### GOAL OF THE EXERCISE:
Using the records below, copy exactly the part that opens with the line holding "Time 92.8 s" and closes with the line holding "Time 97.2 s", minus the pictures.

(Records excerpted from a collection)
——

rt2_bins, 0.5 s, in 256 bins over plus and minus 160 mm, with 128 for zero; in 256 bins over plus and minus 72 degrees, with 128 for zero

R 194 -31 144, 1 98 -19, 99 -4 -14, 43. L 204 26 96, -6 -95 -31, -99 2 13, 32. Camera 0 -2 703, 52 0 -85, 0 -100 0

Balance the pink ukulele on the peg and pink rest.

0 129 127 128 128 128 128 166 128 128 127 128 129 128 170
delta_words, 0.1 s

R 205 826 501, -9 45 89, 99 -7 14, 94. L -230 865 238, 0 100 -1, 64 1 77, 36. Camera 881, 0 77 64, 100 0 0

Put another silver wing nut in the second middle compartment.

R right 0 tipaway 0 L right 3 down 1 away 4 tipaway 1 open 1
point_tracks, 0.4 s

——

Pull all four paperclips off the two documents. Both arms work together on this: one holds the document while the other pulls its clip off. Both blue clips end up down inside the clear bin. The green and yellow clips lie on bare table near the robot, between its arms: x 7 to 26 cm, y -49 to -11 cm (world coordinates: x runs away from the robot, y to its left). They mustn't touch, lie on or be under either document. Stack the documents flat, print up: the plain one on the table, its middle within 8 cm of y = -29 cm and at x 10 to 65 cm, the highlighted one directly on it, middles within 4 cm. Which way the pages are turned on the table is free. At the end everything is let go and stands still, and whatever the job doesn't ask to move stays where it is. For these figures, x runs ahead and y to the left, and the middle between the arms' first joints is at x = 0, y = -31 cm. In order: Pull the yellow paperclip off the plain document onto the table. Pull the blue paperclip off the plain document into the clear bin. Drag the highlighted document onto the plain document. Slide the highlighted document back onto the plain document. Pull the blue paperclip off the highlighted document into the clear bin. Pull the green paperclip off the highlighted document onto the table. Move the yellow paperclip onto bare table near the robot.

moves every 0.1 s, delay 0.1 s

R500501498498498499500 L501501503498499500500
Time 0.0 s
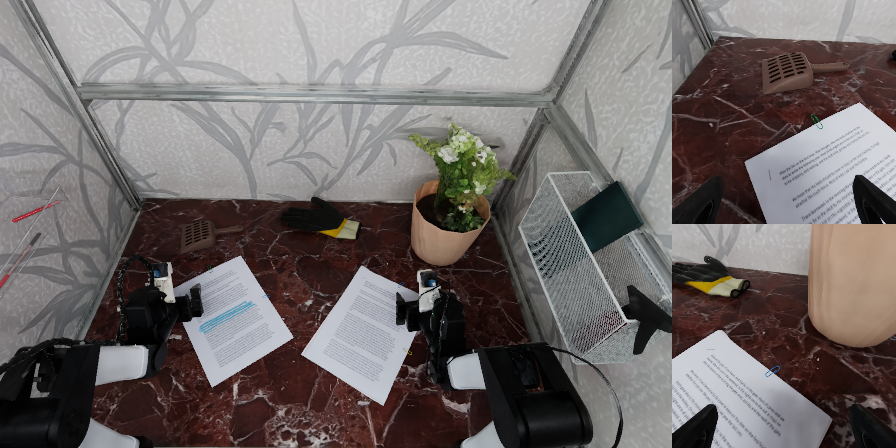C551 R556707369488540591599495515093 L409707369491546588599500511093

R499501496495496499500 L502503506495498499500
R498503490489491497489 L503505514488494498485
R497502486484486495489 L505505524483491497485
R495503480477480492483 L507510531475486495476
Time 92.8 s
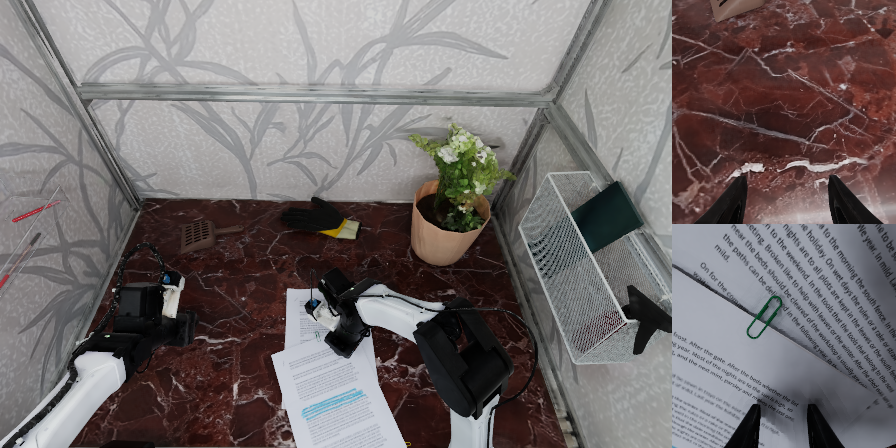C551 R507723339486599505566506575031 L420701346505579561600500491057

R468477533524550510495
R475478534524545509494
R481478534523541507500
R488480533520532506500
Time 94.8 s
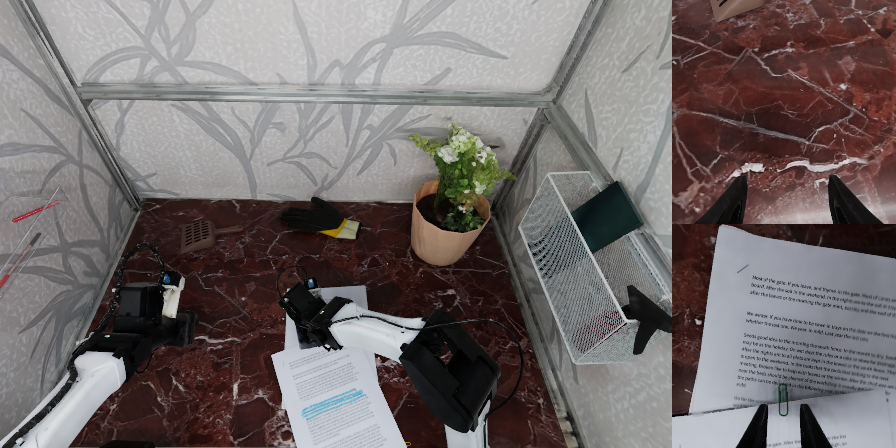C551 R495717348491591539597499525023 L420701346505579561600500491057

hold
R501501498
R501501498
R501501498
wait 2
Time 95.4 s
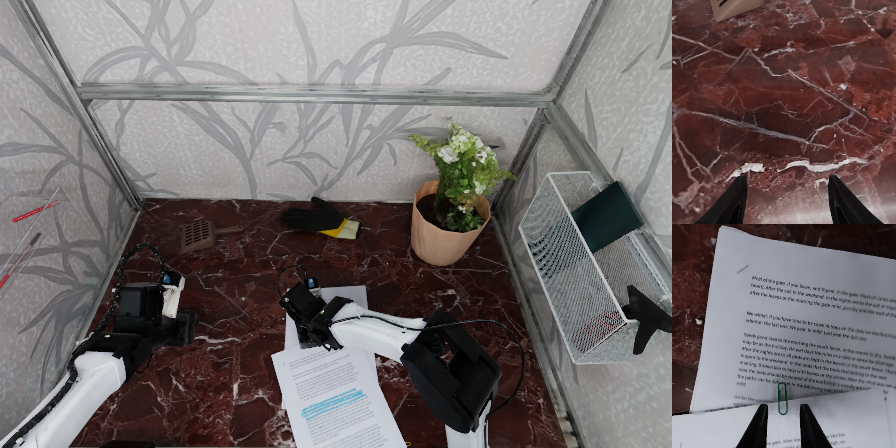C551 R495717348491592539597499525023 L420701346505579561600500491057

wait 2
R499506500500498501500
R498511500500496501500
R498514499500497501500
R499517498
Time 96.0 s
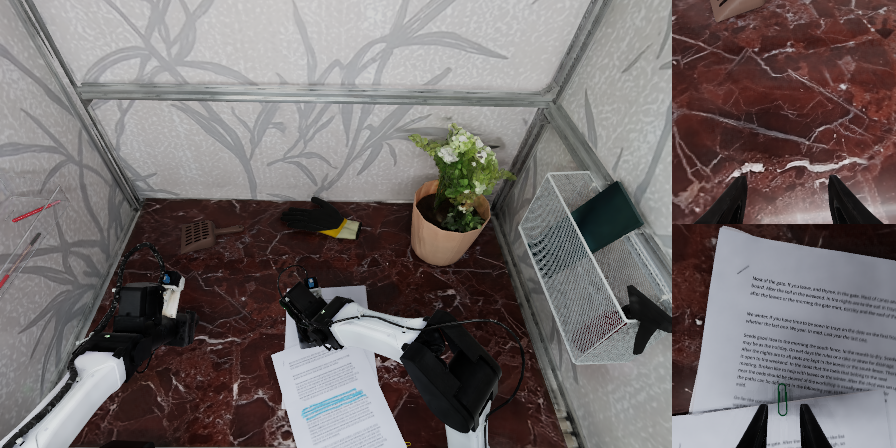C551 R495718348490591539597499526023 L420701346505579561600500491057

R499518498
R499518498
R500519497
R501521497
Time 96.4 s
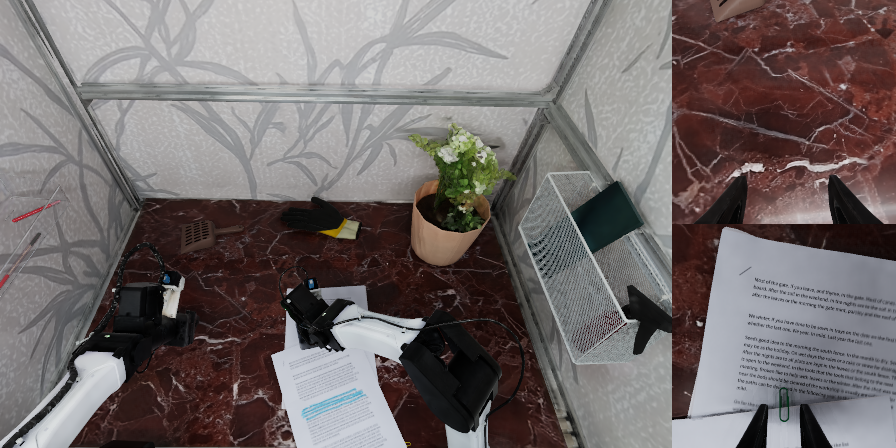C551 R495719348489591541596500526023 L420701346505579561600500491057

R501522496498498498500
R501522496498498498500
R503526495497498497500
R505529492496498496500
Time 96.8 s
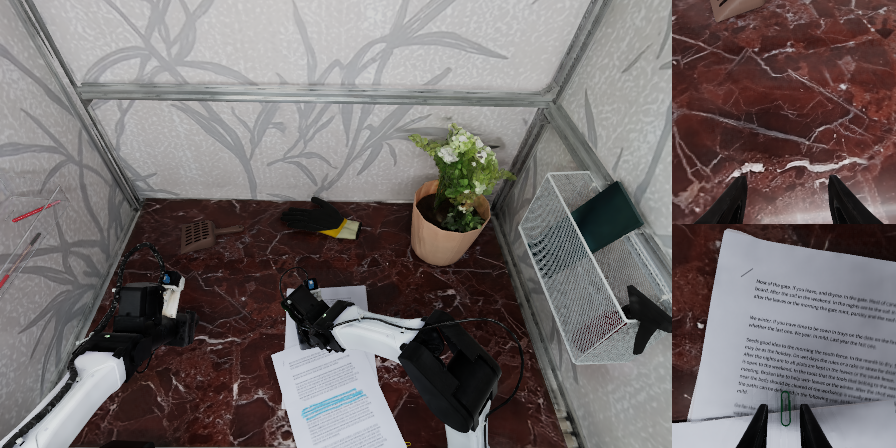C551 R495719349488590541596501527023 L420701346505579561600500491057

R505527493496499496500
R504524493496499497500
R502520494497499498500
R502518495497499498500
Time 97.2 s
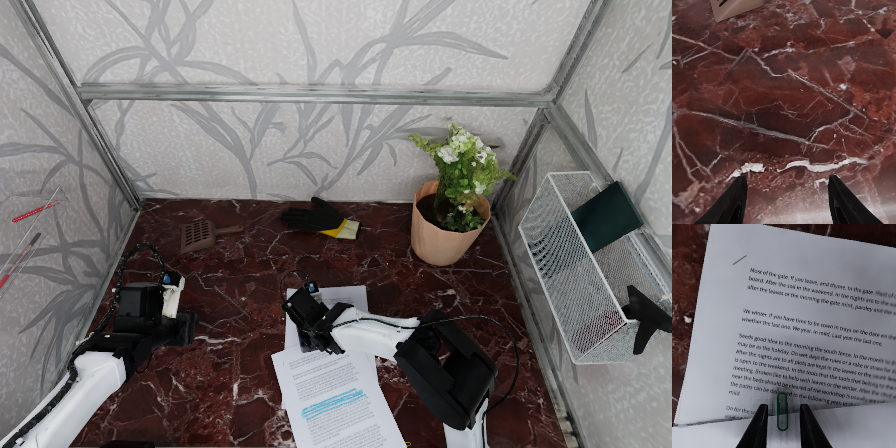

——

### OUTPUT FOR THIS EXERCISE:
Time 92.8 s
C551 R507723339486599505566506575031 L420701346505579561600500491057

R468477533524550510495
R475478534524545509494
R481478534523541507500
R488480533520532506500
Time 94.8 s
C551 R495717348491591539597499525023 L420701346505579561600500491057

hold
R501501498
R501501498
R501501498
wait 2
Time 95.4 s
C551 R495717348491592539597499525023 L420701346505579561600500491057

wait 2
R499506500500498501500
R498511500500496501500
R498514499500497501500
R499517498
Time 96.0 s
C551 R495718348490591539597499526023 L420701346505579561600500491057

R499518498
R499518498
R500519497
R501521497
Time 96.4 s
C551 R495719348489591541596500526023 L420701346505579561600500491057

R501522496498498498500
R501522496498498498500
R503526495497498497500
R505529492496498496500
Time 96.8 s
C551 R495719349488590541596501527023 L420701346505579561600500491057

R505527493496499496500
R504524493496499497500
R502520494497499498500
R502518495497499498500
Time 97.2 s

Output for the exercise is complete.